In inferential statistics, we want to use characteristics of the sample (i.e. a statistic) to estimate the characteristics of the population (i.e. a parameter).
In Lesson 3, we learned how to define events as random variables. By doing so, we can understand events mathematically by using probability functions, means, and standard deviations. All of this is important because it helps us reach our goal to be able to make inferences about the population based on the sample. But we need more.
If we obtain a random sample and calculate a sample statistic from that sample, the sample statistic is a random variable (wow!). The population parameters, however, are fixed. If the statistic is a random variable, can we find the distribution? The mean? The standard deviation?
The answer is yes! This is why we need to study the sampling distribution of statistics. So what is a sampling distribution?
 Sampling Distribution
 The sampling distribution of a statistic is a probability distribution based on a large number of samples of size \(n\) from a given population.
Consider this example. A large tank of fish from a hatchery is being delivered to the lake. We want to know the average length of the fish in the tank. Instead of measuring all of the fish, we randomly sample twenty fish and use the sample mean to estimate the population mean.

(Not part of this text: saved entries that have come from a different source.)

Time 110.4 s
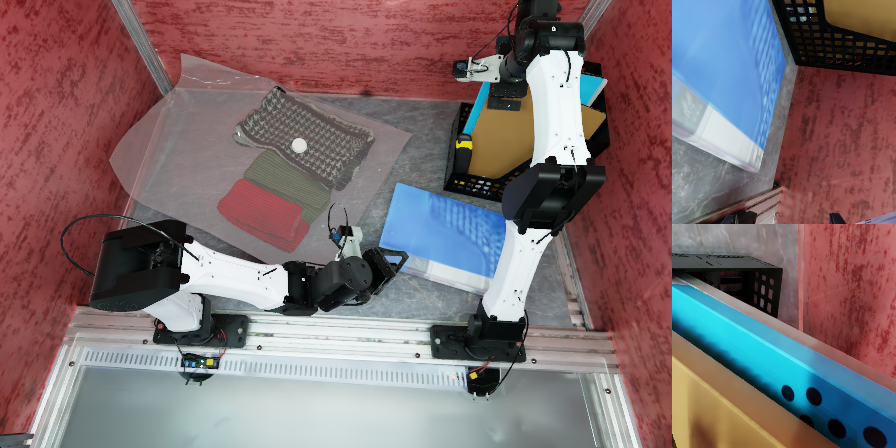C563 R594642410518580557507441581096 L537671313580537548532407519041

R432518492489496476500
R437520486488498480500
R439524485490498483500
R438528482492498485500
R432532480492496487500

Denote the sample mean of the twenty fish as \(\bar{x}_1\). Suppose we take a separate sample of size twenty from the same hatchery. Denote that sample mean as \(\bar{x}_2\). Would \(\bar{x}_1\) equal \(\bar{x}_2\)? Not necessarily. What if we took another sample and found the mean? Consider now taking 1000 random samples of size twenty and recording all of the sample means. We could take the 1000 sample means and create a histogram. This would give us a picture of what the distribution of the sample means looks like. The distribution of all of these sample means is the sampling distribution of the sample mean.
We can find the sampling distribution of any sample statistic that would estimate a certain population parameter of interest. In this Lesson, we will focus on the sampling distributions for the sample mean, \(\bar{x}\), and the sample proportion, \(\hat{p}\).

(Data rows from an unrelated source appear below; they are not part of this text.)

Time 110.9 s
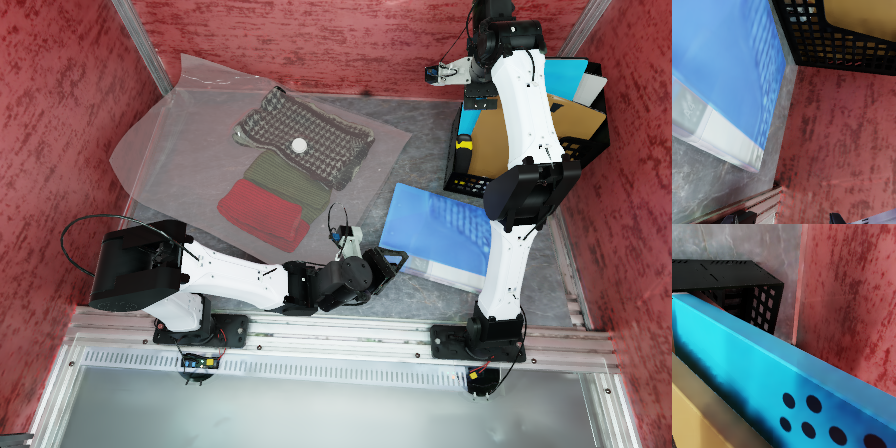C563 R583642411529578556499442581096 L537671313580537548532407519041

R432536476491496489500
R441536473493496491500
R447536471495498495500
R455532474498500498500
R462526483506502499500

We begin by describing the sampling distribution of the sample mean and then applying the central limit theorem. Last, we will discuss the sampling distribution of the sample proportion.
Objectives
 Understand the meaning of sampling distribution.

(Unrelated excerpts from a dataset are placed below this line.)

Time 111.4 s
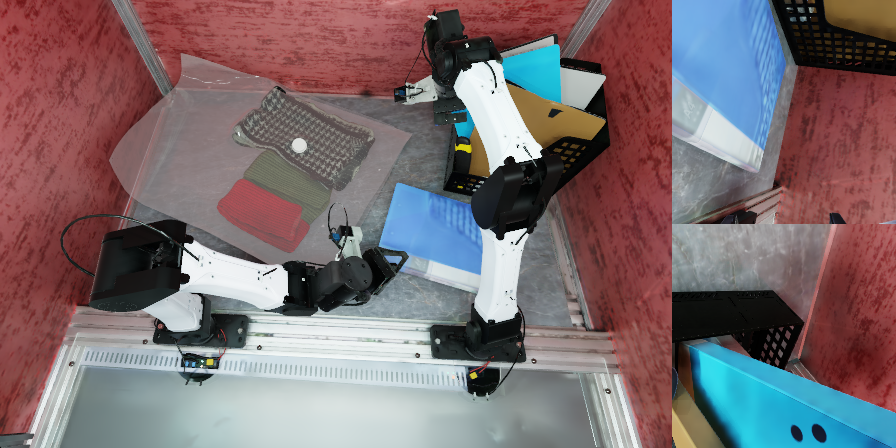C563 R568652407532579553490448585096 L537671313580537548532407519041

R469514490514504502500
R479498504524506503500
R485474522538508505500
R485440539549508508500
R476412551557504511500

 Apply the central limit theorem to calculate approximate probabilities for sample means and sample proportions.
 Describe the sampling distribution of the sample mean and proportion.
 Identify situations in which the normal distribution and tdistribution may be used to approximate a sampling distribution.
4.1  Sampling Distribution of the Sample Mean
4.1  Sampling Distribution of the Sample MeanIn the following example, we illustrate the sampling distribution for the sample mean for a very small population. The sampling method is done without replacement.
Sample Means with a Small Population: Pumpkin Weights
In this example, the population is the weight of six pumpkins (in pounds) displayed in a carnival "guess the weight" game booth. You are asked to guess the average weight of the six pumpkins by taking a random sample without replacement from the population.
Pumpkin 
A 
B 
C 
D 
E 
F 

Weight (in pounds) 
19 
14 
15 
9 
10 
17 
Since we know the weights from the population, we can find the population mean.
\(\mu=\dfrac{19+14+15+9+10+17}{6}=14\) pounds
To demonstrate the sampling distribution, let’s start with obtaining all of the possible samples of size \(n=2\) from the populations, sampling without replacement. The table below shows all the possible samples, the weights for the chosen pumpkins, the sample mean and the probability of obtaining each sample. Since we are drawing at random, each sample will have the same probability of being chosen.
Sample 
Weight 
\(\boldsymbol{\bar{x}}\) 
Probability 

A, B 
19, 14 
16.5 
\(\frac{1}{15}\) 
A, C 
19, 15 
17.0 
\(\frac{1}{15}\) 
A, D 
19, 9 
14.0 
\(\frac{1}{15}\) 
A, E 
19, 10 
14.5 
\(\frac{1}{15}\) 
A, F 
19, 17 
18.0 
\(\frac{1}{15}\) 
B, C 
14, 15 
14.5 
\(\frac{1}{15}\) 
B, D 
14, 9 
11.5 
\(\frac{1}{15}\) 
B, E 
14, 10 
12.0 
\(\frac{1}{15}\) 
B, F 
14, 17 
15.5 
\(\frac{1}{15}\) 
C, D 
15, 9 
12.0 
\(\frac{1}{15}\) 
C, E 
15, 10 
12.5 
\(\frac{1}{15}\) 
C, F 
15, 17 
16.0 
\(\frac{1}{15}\) 
D, E 
9, 10 
9.5 
\(\frac{1}{15}\) 
D, F 
9, 17 
13.0 
\(\frac{1}{15}\) 
E, F 
10, 17 
13.5 
\(\frac{1}{15}\) 
We can combine all of the values and create a table of the possible values and their respective probabilities.
\(\boldsymbol{\bar{x}}\) 
9.5 
11.5 
12.0 
12.5 
13.0 
13.5 
14.0 
14.5 
15.5 
16.0 
16.5 
17.0 
18.0 

Probability 
\(\frac{1}{15}\) 
\(\frac{1}{15}\) 
\(\frac{2}{15}\) 
\(\frac{1}{15}\) 
\(\frac{1}{15}\) 
\(\frac{1}{15}\) 
\(\frac{1}{15}\) 
\(\frac{2}{15}\) 
\(\frac{1}{15}\) 
\(\frac{1}{15}\) 
\(\frac{1}{15}\) 
\(\frac{1}{15}\) 
\(\frac{1}{15}\) 
The table is the probability table for the sample mean and it is the sampling distribution of the sample mean weights of the pumpkins when the sample size is 2. It is also worth noting that the sum of all the probabilities equals 1. It might be helpful to graph these values.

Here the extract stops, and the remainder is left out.